O problema, no entanto, é que também nunca se percebe qual o rumo que o filme pretende adoptar. Este carácter aleatório e descoordenado do argumento é compensado por um ritmo suficientemente entusiasmante que nunca deixa "Adriana" cair no tédio, mas não impede que o filme possua muitos altos e baixos (os segundos bem mais regulares).

Os desequilíbrios evidenciam-se logo nos diálogos, que tanto podem ser competentes e até divertidos como insuportavelmente pretensiosos quando tentam ser literários e injectam referências culturais forçadas (como numa das últimas, e mais penosas cenas, com as supostas madames da alta sociedade).

A construção das personagens é pouco conseguida e nunca vai além da caricatura, que se por vezes até tem alguma graça (casos do transformista Saturnino ou do precoce Amadeu) nunca possibilita uma tensão dramática considerável. O elenco é também desigual, embora Ana Moreira volte a demonstrar os talentos interpretativos que a tornam numa das mais promissoras jovens actrizes nacionais, mesmo que as limitações da sua personagem não lhe possibilitem gerar uma prestação tão brilhante e magnética como a que ajudou a fazer de "Os Mutantes", de Teresa Villaverde, uma obra tão marcante. O trabalho de realização é competente e adequado à mescla de tons realistas e fantasiosos, e as belas paisagens açorianas são especialmente bem enquadradas.

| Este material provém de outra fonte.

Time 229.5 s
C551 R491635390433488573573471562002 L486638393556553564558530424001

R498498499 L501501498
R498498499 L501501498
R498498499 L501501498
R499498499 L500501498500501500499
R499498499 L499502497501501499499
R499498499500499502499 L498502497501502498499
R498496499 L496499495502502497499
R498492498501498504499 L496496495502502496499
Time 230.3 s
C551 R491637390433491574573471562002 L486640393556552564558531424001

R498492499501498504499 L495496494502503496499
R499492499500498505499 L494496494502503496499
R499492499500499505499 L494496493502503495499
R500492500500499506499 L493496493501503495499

Esta combinação de elementos leva a que "Adriana" seja um filme ousado, que por vezes parece desafiante mas que acaba por não convencer, descambando num final preguiçoso e mal resolvido que deita por terra a interessante, ainda que irregular, imprevisibilidade dos momentos anteriores. É uma película pouco convencional, e esse aspecto é meritório, só se lamenta que a execução seja tão inconstante, atirando "Adriana" para uma esforçada mas frágil mediania.

E O VEREDICTO É: 2/5 - RAZOÁVEL

quarta-feira, abril 27, 2005

A FLORESTA E OS TRÓPICOS

A programação do sexto dia do IndieLisboa prometia a exibição inédita de mais alguns filmes em competição, casos de «Private», do italiano Saverio Constanzo, e «The Forest for the Trees», da alemã Maren Ade. Contudo, devido a alguns equívocos alheios à organização, a cópia de «Private» não chegou a ser enviada para os responsáveis pelo festival, e em alternativa estes optaram pela exibição de «Tropical Malady», do tailandês Apichatpong Weerasethakul, um dos títulos das Sessões Especiais cujo primeiro visionamento deveria decorrer na noite da próxima sexta-feira.

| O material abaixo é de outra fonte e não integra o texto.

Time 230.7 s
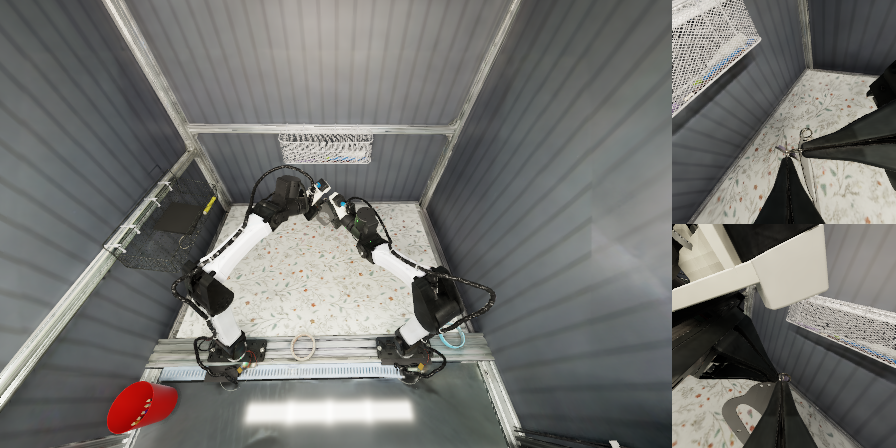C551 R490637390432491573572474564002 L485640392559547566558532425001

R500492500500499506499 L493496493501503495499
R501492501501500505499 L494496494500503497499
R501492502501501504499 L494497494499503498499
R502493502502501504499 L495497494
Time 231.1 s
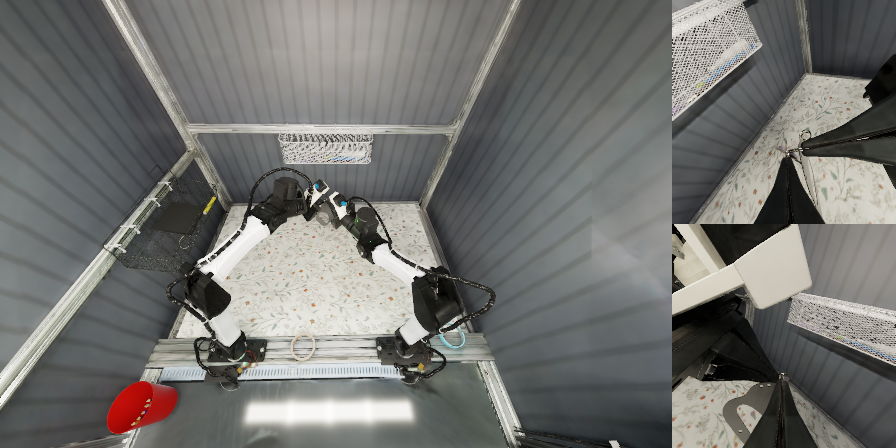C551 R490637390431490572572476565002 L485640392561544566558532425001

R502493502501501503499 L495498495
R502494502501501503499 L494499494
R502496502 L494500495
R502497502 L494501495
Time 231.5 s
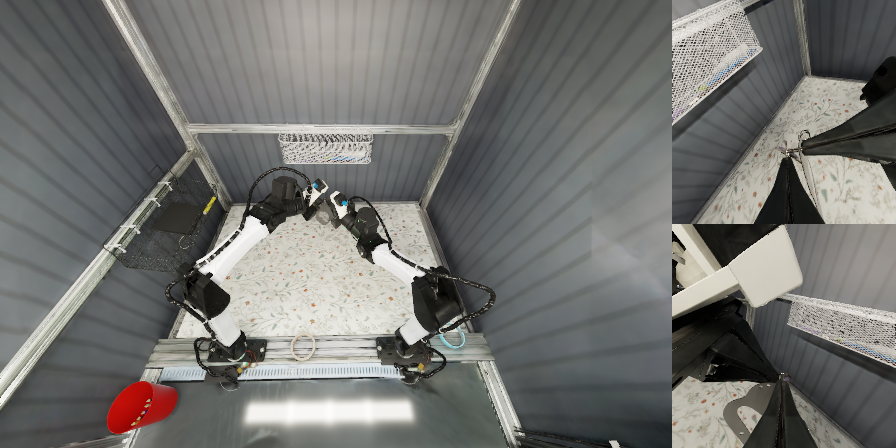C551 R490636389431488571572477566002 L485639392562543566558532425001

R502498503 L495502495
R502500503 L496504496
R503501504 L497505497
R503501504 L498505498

Bizarro e misterioso, «Tropical Malady» venceu o Prémio do Júri no Festival de Cannes de 2004, mas os motivos que levaram a essa distinção ficam por esclarecer. O que inicialmente aparenta ser um olhar sobre a amizade/amor entre dois jovens, um soldado e um habitante de uma localidade rural, envereda depois, ao fim de uma hora pouco entusiasmante, para um jogo do gato e do rato entre um soldado e uma criatura de contornos místicos conhecida por atormentar alguns animais da zona.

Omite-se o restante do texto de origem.